Hoe houdbaar is dan het ruime monetaire beleid nog? Veel beleggers nemen het zekere voor het onzekere en gingen over tot verkoop van hun aandelen. Maar reageren ze niet te snel? De snelle toename van de prijzen kan toch moeilijk als een verrassing zijn gekomen. De pandemie zorgde een jaar geleden voor een enorme prijsdaling van allerlei diensten waar plots weinig behoefte meer aan was. Zo zakte de CPI in april vorig jaar diep weg. Met dit lage niveau als vergelijkingsbasis is het dan ook niet zo vreemd dat een jaar later – in een zich snel herstellende economie – de prijzen hard oplopen. Economen spreken in zo’n geval van basiseffecten. Voor de duidelijkheid, het algemene prijspeil is nog steeds lager dan dat van voor de uitbraak van het virus. Het is het tempo van de groei, niet het absolute prijspeil, dat momenteel zorgen baart.
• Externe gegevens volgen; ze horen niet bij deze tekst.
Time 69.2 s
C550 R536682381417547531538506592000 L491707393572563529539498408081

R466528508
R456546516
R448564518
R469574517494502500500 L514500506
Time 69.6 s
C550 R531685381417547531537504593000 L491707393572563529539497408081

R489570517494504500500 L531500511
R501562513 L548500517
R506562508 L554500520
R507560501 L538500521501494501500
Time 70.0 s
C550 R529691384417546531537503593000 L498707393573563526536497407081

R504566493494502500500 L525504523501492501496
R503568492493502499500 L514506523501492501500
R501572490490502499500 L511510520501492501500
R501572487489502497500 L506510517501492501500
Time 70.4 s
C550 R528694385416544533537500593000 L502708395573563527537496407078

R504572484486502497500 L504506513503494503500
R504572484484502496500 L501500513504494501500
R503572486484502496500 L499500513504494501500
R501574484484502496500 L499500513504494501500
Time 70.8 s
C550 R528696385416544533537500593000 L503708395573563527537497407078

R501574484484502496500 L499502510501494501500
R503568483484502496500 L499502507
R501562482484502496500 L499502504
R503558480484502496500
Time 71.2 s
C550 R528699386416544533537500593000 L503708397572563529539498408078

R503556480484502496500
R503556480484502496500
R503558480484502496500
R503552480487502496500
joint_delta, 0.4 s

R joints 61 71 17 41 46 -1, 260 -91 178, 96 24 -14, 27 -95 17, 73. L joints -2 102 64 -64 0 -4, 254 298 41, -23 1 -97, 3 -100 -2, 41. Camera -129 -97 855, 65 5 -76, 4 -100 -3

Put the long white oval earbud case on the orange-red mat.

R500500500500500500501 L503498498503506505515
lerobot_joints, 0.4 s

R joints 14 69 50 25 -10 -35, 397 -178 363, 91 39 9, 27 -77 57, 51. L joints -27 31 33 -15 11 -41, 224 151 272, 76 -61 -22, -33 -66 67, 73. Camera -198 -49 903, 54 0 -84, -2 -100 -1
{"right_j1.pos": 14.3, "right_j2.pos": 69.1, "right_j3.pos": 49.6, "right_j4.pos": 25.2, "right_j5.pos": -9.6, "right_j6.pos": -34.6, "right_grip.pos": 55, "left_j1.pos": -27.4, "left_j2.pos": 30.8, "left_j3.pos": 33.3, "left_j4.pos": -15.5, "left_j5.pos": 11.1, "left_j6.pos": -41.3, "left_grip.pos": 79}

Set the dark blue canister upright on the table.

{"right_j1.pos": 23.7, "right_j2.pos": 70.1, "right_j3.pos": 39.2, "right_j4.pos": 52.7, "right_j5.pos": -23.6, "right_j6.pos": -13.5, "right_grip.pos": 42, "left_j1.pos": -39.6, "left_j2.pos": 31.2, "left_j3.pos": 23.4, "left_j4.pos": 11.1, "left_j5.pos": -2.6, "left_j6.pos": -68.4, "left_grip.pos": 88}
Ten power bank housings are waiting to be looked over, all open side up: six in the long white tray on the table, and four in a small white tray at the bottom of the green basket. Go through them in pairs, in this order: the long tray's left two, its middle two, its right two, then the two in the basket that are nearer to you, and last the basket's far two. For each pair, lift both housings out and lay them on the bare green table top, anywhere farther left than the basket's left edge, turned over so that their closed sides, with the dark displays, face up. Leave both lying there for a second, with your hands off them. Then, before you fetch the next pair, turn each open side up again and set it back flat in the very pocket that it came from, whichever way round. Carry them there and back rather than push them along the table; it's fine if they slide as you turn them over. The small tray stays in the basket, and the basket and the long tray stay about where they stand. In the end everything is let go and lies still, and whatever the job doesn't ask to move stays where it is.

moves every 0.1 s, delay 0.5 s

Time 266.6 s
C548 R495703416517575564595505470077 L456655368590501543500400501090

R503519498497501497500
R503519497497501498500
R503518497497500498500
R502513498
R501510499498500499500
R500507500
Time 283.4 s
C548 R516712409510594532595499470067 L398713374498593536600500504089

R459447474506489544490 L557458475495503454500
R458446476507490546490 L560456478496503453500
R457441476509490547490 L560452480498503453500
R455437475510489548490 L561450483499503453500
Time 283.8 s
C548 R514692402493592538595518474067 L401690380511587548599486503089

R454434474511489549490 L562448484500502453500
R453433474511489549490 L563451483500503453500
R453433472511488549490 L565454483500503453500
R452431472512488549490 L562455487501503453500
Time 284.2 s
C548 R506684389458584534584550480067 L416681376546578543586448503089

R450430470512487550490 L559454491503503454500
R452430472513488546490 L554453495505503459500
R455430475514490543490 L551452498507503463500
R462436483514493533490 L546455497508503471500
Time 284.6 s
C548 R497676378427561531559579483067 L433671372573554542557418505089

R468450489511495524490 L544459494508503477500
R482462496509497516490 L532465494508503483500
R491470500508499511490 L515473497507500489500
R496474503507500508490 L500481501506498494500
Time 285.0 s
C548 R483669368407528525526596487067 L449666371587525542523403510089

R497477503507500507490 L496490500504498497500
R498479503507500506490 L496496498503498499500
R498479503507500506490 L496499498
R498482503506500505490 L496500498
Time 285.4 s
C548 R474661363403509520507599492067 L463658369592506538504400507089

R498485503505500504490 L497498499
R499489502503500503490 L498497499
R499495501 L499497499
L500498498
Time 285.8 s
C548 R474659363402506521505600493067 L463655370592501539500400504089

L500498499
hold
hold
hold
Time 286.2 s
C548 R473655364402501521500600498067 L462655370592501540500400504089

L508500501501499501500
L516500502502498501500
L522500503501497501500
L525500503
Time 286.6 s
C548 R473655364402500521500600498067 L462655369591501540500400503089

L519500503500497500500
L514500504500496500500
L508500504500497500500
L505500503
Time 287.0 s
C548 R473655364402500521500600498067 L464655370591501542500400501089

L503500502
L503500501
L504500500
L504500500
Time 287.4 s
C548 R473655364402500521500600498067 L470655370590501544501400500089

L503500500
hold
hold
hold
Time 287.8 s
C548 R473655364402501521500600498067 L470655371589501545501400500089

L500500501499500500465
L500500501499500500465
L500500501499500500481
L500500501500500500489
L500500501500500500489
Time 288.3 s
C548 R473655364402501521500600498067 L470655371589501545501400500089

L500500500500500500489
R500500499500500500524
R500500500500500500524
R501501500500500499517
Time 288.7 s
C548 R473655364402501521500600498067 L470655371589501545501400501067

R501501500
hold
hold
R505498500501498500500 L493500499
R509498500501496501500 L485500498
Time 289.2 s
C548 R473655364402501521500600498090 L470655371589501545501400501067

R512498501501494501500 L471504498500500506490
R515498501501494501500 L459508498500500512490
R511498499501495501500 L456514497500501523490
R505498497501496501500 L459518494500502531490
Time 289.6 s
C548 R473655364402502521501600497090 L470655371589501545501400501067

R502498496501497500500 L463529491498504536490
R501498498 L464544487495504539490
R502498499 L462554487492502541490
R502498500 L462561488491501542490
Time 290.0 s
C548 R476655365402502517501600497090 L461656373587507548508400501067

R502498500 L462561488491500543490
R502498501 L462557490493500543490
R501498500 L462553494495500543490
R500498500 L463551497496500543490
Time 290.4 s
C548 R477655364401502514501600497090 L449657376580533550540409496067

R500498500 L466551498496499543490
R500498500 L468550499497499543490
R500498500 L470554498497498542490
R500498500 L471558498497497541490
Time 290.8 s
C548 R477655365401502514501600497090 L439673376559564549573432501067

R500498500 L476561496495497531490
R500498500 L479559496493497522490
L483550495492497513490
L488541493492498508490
Markt voor tweedehands auto’s explodeert

Opvallend is verder dat er geen sprake is van een prijsstijging over de gehele linie. Zo blijkt uit een nadere analyse dat de forse toename van de prijzen toe te schrijven is aan diensten die slechts voor 13 procent uitmaken van de consumentenbestedingen. Zo liepen vooral de prijzen van gebruikte auto’s en trucks, hotelovernachtingen, restaurants, vliegtrickets, autoverzekeringen, kaartjes voor evenementen en musea en autoverhuur sterk op. Juist die prijzen waren in de pandemie het hardst gedaald en lopen nu het meest op. In de pandemie hadden autoverhuurbedrijven een gedeelte van hun vloot in de verkoop gedaan en nu dienden ze hun voorraad als de wiedeweerga weer aan te vullen. Daar nieuwe auto’s sowieso moeilijk verkrijgbaar zijn (vanwege het chiptekort) explodeert de markt voor tweedehands auto’s.

Irrational exuberance

Maar wat zegt deze prijsstijging over de brede economie? De centrale banken hebben steeds gesteld dat de inflatie slechts van tijdelijke aard zal zijn. Op zeker moment zullen vraag en aanbod elkaar weer vinden en normaliseren de markten weer. Bedenk ook dat de switch van diensten naar goederen tijdens de pandemie weer vice versa zal zijn zodra de meeste mensen gevaccineerd zijn. Met andere woorden, waar de prijzen van allerlei diensten weer op zullen lopen, kunnen juist de prijzen voor goederen en grondstoffen (die nu hard stijgen) weer zakken. Ondanks alle onrust staat het algemeen prijsniveau nog steeds onder het niveau van de lange termijntrend waar bijvoorbeeld de Federal Reserve de prijzen zou willen hebben. Bedenk dat de kerninflatie momenteel 3,0 procent is. Dat lijkt veel, maar is exact het niveau waar ze bijvoorbeeld in 1996 ook stond. Hoewel de toenmalige gouverneur van de Fed Alan Greenspan toen waarschuwde voor irrational exuberance zouden de beurzen nog vier jaar verder stijgen.